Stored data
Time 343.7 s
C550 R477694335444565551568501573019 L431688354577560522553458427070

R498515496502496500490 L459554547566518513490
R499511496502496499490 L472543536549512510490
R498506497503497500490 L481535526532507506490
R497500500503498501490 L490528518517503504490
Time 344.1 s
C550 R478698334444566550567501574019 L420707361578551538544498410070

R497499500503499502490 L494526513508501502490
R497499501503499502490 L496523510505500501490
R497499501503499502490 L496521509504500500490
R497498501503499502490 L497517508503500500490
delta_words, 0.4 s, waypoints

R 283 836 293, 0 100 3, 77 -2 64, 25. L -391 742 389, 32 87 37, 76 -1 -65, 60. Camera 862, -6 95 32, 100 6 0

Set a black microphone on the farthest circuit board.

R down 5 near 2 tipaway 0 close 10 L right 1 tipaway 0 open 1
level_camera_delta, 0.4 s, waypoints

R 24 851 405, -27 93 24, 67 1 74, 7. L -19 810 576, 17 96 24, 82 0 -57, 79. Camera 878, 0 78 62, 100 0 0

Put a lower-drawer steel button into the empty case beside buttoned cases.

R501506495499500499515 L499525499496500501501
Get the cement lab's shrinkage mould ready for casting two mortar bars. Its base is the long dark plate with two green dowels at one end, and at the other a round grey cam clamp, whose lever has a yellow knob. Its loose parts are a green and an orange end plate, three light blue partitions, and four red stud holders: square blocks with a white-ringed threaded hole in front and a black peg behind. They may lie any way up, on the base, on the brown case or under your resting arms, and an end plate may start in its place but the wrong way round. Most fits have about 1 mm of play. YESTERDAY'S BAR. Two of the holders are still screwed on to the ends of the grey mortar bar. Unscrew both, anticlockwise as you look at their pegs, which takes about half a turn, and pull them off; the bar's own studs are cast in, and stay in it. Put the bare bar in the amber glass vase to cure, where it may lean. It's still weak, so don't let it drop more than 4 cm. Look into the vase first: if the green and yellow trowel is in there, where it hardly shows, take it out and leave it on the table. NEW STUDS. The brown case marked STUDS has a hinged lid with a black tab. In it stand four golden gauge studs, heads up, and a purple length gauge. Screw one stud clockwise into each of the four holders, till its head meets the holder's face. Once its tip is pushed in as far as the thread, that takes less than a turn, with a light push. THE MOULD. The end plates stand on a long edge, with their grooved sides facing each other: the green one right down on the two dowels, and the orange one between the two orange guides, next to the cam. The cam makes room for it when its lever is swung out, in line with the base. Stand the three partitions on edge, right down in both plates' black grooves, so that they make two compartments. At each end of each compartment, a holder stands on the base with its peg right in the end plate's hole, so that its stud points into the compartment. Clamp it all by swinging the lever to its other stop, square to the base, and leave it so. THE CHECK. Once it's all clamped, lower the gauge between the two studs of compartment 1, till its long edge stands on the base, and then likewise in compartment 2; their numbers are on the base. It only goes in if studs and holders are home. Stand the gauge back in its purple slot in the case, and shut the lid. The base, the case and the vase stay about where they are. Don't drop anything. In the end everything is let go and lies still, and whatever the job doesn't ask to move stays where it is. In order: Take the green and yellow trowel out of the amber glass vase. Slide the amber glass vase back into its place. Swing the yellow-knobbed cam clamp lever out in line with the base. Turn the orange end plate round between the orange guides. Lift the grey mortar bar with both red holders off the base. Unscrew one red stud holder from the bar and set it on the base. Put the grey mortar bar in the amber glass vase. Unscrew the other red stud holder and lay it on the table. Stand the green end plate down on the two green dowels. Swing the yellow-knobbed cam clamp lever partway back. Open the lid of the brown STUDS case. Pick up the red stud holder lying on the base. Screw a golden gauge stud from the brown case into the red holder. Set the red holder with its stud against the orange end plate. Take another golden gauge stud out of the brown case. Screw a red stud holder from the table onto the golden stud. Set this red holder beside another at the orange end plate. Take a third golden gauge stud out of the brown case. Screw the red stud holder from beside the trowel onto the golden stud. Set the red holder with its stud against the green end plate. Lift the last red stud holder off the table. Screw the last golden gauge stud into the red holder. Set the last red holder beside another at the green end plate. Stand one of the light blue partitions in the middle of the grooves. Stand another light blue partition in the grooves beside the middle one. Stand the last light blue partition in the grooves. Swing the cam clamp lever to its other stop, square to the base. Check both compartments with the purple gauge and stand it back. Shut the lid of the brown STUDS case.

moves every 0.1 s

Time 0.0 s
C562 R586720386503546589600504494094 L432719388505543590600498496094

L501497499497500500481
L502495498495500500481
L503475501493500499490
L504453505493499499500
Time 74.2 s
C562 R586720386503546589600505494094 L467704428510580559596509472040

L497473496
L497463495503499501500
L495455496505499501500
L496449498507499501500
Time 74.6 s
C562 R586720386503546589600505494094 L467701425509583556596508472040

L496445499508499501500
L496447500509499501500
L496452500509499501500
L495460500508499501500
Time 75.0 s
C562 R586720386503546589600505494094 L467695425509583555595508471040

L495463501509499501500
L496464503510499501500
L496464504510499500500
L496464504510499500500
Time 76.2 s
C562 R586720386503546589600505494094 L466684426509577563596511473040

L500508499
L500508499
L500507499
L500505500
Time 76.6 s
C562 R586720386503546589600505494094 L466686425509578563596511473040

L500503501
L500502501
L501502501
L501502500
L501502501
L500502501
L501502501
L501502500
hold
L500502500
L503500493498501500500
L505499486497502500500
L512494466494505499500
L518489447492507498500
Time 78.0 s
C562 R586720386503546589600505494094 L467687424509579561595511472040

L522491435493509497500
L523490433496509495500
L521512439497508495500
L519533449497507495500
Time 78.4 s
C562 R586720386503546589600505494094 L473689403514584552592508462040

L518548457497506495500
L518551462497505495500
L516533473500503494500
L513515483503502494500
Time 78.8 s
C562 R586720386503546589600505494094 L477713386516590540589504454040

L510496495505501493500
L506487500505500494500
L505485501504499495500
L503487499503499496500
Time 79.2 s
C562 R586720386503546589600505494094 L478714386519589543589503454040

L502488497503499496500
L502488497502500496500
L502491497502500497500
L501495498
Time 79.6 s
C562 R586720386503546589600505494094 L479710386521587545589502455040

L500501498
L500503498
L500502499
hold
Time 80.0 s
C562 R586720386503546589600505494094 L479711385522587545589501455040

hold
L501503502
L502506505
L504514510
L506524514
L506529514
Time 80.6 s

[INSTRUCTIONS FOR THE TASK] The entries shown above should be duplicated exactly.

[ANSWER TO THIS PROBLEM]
Time 343.7 s
C550 R477694335444565551568501573019 L431688354577560522553458427070

R498515496502496500490 L459554547566518513490
R499511496502496499490 L472543536549512510490
R498506497503497500490 L481535526532507506490
R497500500503498501490 L490528518517503504490
Time 344.1 s
C550 R478698334444566550567501574019 L420707361578551538544498410070

R497499500503499502490 L494526513508501502490
R497499501503499502490 L496523510505500501490
R497499501503499502490 L496521509504500500490
R497498501503499502490 L497517508503500500490
delta_words, 0.4 s, waypoints

R 283 836 293, 0 100 3, 77 -2 64, 25. L -391 742 389, 32 87 37, 76 -1 -65, 60. Camera 862, -6 95 32, 100 6 0

Set a black microphone on the farthest circuit board.

R down 5 near 2 tipaway 0 close 10 L right 1 tipaway 0 open 1
level_camera_delta, 0.4 s, waypoints

R 24 851 405, -27 93 24, 67 1 74, 7. L -19 810 576, 17 96 24, 82 0 -57, 79. Camera 878, 0 78 62, 100 0 0

Put a lower-drawer steel button into the empty case beside buttoned cases.

R501506495499500499515 L499525499496500501501
Get the cement lab's shrinkage mould ready for casting two mortar bars. Its base is the long dark plate with two green dowels at one end, and at the other a round grey cam clamp, whose lever has a yellow knob. Its loose parts are a green and an orange end plate, three light blue partitions, and four red stud holders: square blocks with a white-ringed threaded hole in front and a black peg behind. They may lie any way up, on the base, on the brown case or under your resting arms, and an end plate may start in its place but the wrong way round. Most fits have about 1 mm of play. YESTERDAY'S BAR. Two of the holders are still screwed on to the ends of the grey mortar bar. Unscrew both, anticlockwise as you look at their pegs, which takes about half a turn, and pull them off; the bar's own studs are cast in, and stay in it. Put the bare bar in the amber glass vase to cure, where it may lean. It's still weak, so don't let it drop more than 4 cm. Look into the vase first: if the green and yellow trowel is in there, where it hardly shows, take it out and leave it on the table. NEW STUDS. The brown case marked STUDS has a hinged lid with a black tab. In it stand four golden gauge studs, heads up, and a purple length gauge. Screw one stud clockwise into each of the four holders, till its head meets the holder's face. Once its tip is pushed in as far as the thread, that takes less than a turn, with a light push. THE MOULD. The end plates stand on a long edge, with their grooved sides facing each other: the green one right down on the two dowels, and the orange one between the two orange guides, next to the cam. The cam makes room for it when its lever is swung out, in line with the base. Stand the three partitions on edge, right down in both plates' black grooves, so that they make two compartments. At each end of each compartment, a holder stands on the base with its peg right in the end plate's hole, so that its stud points into the compartment. Clamp it all by swinging the lever to its other stop, square to the base, and leave it so. THE CHECK. Once it's all clamped, lower the gauge between the two studs of compartment 1, till its long edge stands on the base, and then likewise in compartment 2; their numbers are on the base. It only goes in if studs and holders are home. Stand the gauge back in its purple slot in the case, and shut the lid. The base, the case and the vase stay about where they are. Don't drop anything. In the end everything is let go and lies still, and whatever the job doesn't ask to move stays where it is. In order: Take the green and yellow trowel out of the amber glass vase. Slide the amber glass vase back into its place. Swing the yellow-knobbed cam clamp lever out in line with the base. Turn the orange end plate round between the orange guides. Lift the grey mortar bar with both red holders off the base. Unscrew one red stud holder from the bar and set it on the base. Put the grey mortar bar in the amber glass vase. Unscrew the other red stud holder and lay it on the table. Stand the green end plate down on the two green dowels. Swing the yellow-knobbed cam clamp lever partway back. Open the lid of the brown STUDS case. Pick up the red stud holder lying on the base. Screw a golden gauge stud from the brown case into the red holder. Set the red holder with its stud against the orange end plate. Take another golden gauge stud out of the brown case. Screw a red stud holder from the table onto the golden stud. Set this red holder beside another at the orange end plate. Take a third golden gauge stud out of the brown case. Screw the red stud holder from beside the trowel onto the golden stud. Set the red holder with its stud against the green end plate. Lift the last red stud holder off the table. Screw the last golden gauge stud into the red holder. Set the last red holder beside another at the green end plate. Stand one of the light blue partitions in the middle of the grooves. Stand another light blue partition in the grooves beside the middle one. Stand the last light blue partition in the grooves. Swing the cam clamp lever to its other stop, square to the base. Check both compartments with the purple gauge and stand it back. Shut the lid of the brown STUDS case.

moves every 0.1 s

Time 0.0 s
C562 R586720386503546589600504494094 L432719388505543590600498496094

L501497499497500500481
L502495498495500500481
L503475501493500499490
L504453505493499499500
Time 74.2 s
C562 R586720386503546589600505494094 L467704428510580559596509472040

L497473496
L497463495503499501500
L495455496505499501500
L496449498507499501500
Time 74.6 s
C562 R586720386503546589600505494094 L467701425509583556596508472040

L496445499508499501500
L496447500509499501500
L496452500509499501500
L495460500508499501500
Time 75.0 s
C562 R586720386503546589600505494094 L467695425509583555595508471040

L495463501509499501500
L496464503510499501500
L496464504510499500500
L496464504510499500500
Time 76.2 s
C562 R586720386503546589600505494094 L466684426509577563596511473040

L500508499
L500508499
L500507499
L500505500
Time 76.6 s
C562 R586720386503546589600505494094 L466686425509578563596511473040

L500503501
L500502501
L501502501
L501502500
L501502501
L500502501
L501502501
L501502500
hold
L500502500
L503500493498501500500
L505499486497502500500
L512494466494505499500
L518489447492507498500
Time 78.0 s
C562 R586720386503546589600505494094 L467687424509579561595511472040

L522491435493509497500
L523490433496509495500
L521512439497508495500
L519533449497507495500
Time 78.4 s
C562 R586720386503546589600505494094 L473689403514584552592508462040

L518548457497506495500
L518551462497505495500
L516533473500503494500
L513515483503502494500
Time 78.8 s
C562 R586720386503546589600505494094 L477713386516590540589504454040

L510496495505501493500
L506487500505500494500
L505485501504499495500
L503487499503499496500
Time 79.2 s
C562 R586720386503546589600505494094 L478714386519589543589503454040

L502488497503499496500
L502488497502500496500
L502491497502500497500
L501495498
Time 79.6 s
C562 R586720386503546589600505494094 L479710386521587545589502455040

L500501498
L500503498
L500502499
hold
Time 80.0 s
C562 R586720386503546589600505494094 L479711385522587545589501455040

hold
L501503502
L502506505
L504514510
L506524514
L506529514
Time 80.6 s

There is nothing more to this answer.